In writing, as in life, preconceived ideas and conditioning do nothing but distance you from healthy texts that bring you closer and connect with the reader.
So here I propose a Decalogue that, if you print it, place it on your desk, and read it before starting to write, will help you do intentional cleaning work and will place you at a healthy starting point to launch into write.
- Until I have other reliable narrative supports, I will not forget to include in my memoir ghostwriting services, a protagonist, a conflict and a change.
- I will not write in the abstract: the reader’s narrative memory works by emotional and experiential impulses, not by accumulation of data or ideas.
- I will not attribute to the reader the role of “fortune teller” (he does not have to intuit my most hidden intentions, and he does not even have to appreciate my special way of suggesting things) nor of” idiot” (there is no need to explain the things like a child).
- Narrative units are usually classified, generally into scene, summary, description, linear narration, digression and ellipsis (although other types of classifications could be established or include more subtypes). The good use of these units determines that the story moves at a pace appropriate to what you want to tell. If so, the reader will have the feeling that everything happens in its own time, that the plot evolves, that everything is significant and that nothing is left over or missing.

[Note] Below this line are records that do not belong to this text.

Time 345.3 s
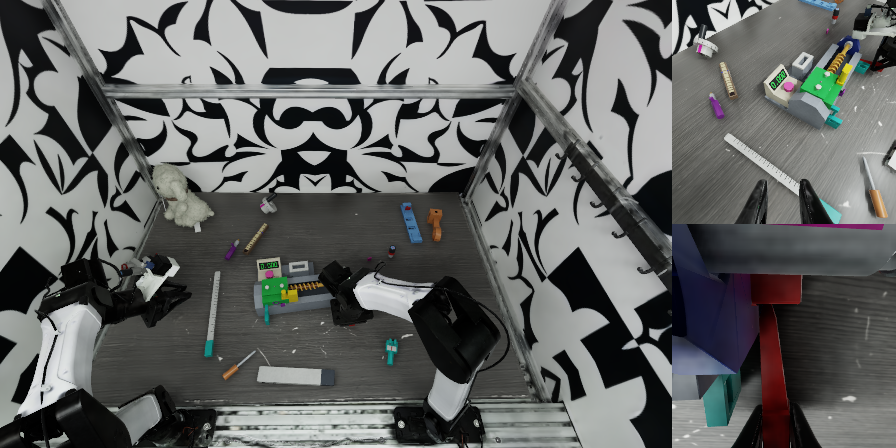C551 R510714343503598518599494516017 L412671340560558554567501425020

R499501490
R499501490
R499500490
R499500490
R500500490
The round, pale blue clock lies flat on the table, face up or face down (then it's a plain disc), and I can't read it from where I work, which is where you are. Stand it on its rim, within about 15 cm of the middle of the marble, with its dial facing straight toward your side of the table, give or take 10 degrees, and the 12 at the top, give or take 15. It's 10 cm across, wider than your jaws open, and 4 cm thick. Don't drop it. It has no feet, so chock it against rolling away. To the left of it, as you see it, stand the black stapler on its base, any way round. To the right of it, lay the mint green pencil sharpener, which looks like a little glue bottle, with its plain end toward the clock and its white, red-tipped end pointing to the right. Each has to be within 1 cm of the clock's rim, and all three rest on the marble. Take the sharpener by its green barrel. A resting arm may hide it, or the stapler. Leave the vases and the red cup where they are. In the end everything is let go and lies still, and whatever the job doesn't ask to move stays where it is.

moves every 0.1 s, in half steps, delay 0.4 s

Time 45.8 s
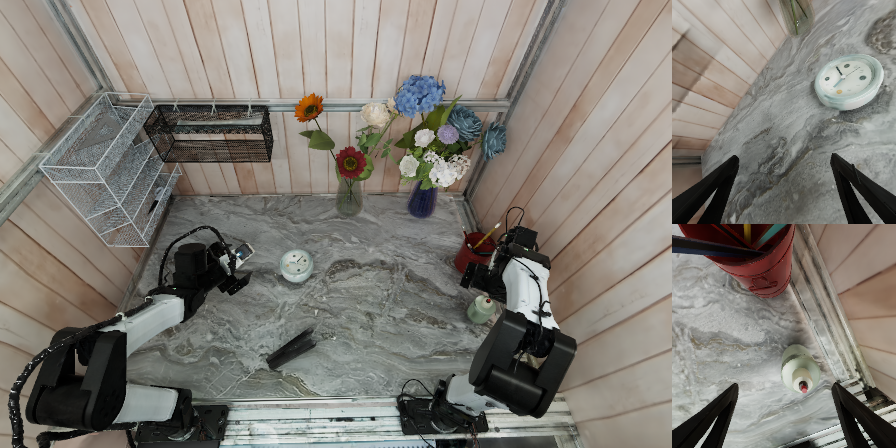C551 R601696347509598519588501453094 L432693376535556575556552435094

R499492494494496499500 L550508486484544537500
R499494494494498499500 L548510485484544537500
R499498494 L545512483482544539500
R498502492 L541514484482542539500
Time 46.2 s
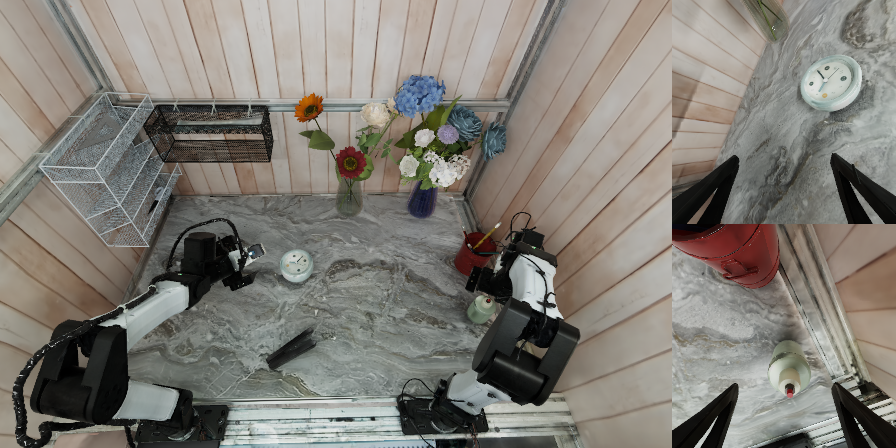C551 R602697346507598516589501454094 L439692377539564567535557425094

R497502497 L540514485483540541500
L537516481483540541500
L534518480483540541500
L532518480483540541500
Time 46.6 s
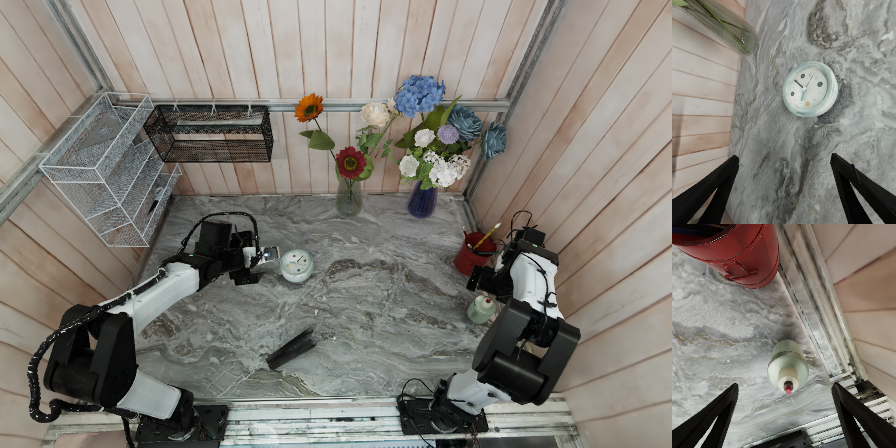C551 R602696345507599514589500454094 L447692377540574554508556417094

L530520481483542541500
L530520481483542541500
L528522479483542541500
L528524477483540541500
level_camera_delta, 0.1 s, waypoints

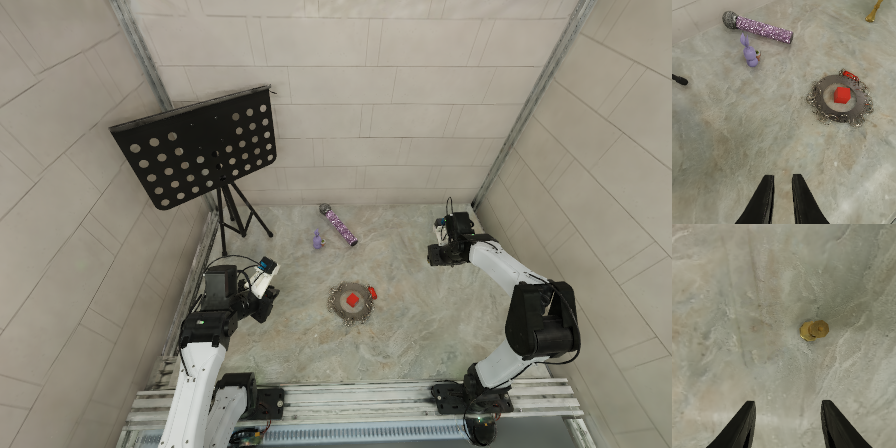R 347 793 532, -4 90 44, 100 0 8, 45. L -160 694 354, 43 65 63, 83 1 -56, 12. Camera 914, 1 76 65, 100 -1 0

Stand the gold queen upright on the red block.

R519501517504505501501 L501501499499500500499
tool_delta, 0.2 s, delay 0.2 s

- But of course, this is something that (like all the other points we have mentioned) requires practice. At first, it is normal that you write stories only in summary mode, that you narrate irrelevant sequences that could have been transformed into ellipses, that you include excessive digressions or that the scenes are few and too short. All of this clouds the reader’s understanding and makes it difficult for yourself to travel through your own story, so you better learn to drive the car before hitting the highway.
The theme must be able to be interpreted by the reader at each point in the story and the deep meaning of your story must adhere to what makes the difference between the moment in which the change in the character occurs and
- I will ensure that the ideas for my stories come from a physical and tangible environment (more than mental) that is conducive to the plot; That is, valid coordinates of place, time and action whose management allows me to convey to the reader what I want to convey (the theme) without having to explain it to them.

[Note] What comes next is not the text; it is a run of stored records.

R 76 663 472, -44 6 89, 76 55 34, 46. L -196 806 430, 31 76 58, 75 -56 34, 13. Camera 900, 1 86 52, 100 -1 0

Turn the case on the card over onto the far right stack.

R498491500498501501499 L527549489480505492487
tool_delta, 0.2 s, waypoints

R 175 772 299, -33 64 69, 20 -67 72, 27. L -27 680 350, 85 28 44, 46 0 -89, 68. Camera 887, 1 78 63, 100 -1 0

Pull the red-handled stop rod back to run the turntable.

- I will periodically remind myself that the theme must be able to be interpreted by the reader at each point in the story (even in the first line) and does not consist, by any means, of a final revelation that makes him understand everything at once. The final revelation or explosion comes precisely from all the previous work of deciphering and interpretation.

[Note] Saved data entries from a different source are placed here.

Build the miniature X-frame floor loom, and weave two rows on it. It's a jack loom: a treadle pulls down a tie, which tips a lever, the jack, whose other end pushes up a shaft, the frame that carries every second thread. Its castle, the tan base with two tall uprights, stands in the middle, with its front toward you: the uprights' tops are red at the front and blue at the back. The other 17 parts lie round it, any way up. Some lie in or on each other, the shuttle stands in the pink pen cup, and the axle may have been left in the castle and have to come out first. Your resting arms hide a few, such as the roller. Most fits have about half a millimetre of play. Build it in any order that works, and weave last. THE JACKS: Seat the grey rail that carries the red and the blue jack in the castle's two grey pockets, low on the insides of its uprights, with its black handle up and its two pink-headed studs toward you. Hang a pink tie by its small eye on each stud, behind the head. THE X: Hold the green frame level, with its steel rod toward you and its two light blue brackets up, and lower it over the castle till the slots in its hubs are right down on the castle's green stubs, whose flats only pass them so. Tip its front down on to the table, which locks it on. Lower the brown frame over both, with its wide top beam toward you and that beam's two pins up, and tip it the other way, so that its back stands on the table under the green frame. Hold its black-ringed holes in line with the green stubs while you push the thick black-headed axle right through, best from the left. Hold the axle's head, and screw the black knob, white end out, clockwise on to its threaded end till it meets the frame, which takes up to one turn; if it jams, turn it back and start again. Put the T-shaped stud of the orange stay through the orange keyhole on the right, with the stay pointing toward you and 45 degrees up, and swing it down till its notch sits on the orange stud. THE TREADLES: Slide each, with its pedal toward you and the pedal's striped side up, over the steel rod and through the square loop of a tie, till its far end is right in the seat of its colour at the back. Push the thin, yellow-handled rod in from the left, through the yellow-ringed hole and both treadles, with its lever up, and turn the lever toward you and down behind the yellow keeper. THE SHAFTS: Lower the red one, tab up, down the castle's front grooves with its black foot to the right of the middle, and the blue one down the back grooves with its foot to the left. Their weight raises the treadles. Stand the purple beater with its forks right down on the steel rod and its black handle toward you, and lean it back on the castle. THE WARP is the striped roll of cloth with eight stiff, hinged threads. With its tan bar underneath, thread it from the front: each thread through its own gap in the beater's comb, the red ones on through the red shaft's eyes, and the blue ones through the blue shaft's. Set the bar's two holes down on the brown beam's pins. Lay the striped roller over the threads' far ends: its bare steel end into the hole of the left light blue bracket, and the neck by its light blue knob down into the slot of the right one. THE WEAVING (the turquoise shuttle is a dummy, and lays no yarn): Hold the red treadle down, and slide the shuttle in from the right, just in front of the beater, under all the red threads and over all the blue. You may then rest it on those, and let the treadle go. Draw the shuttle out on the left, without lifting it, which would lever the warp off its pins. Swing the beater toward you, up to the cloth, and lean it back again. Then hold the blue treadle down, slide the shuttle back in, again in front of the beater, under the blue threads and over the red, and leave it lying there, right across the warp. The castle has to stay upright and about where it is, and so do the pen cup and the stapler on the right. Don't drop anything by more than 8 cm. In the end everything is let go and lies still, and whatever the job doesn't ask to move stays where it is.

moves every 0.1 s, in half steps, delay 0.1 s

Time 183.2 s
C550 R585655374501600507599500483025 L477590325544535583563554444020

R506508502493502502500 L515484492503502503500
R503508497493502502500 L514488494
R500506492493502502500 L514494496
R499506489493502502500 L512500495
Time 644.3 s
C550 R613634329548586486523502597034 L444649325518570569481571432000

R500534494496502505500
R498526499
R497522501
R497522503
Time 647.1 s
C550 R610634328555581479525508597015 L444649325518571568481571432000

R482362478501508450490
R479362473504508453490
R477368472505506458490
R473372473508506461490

- I will introduce the description to the action thread. In a short story I cannot allow myself to stop the action to exercise contemplation.
- I will give the protagonist the responsibility for how to act on his own conflict, and not to other characters, external elements or the reader himself.
- I will keep in mind that readers have to identify with the protagonist, but also with the antagonist, so this one can be bad, but if you can’t see a human being in him and he is not up to par with the protagonist, it does not fulfill its function well, which at the end of the day is to act as a counterpoint to the protagonist.
- To find the deep meaning of my story, which must be revealed at the moment of climax, I will focus on what makes the difference between the moment in which the change in the character occurs and any of the others before or after.
- I will look for a narrative reason for every event I include in the story, even if I want to talk about chance. What I intend precisely is to simplify real life so that I can analyze it in more detail and, perhaps, if we’re lucky, find meaning in it, or at least find a consistent nonsense in it.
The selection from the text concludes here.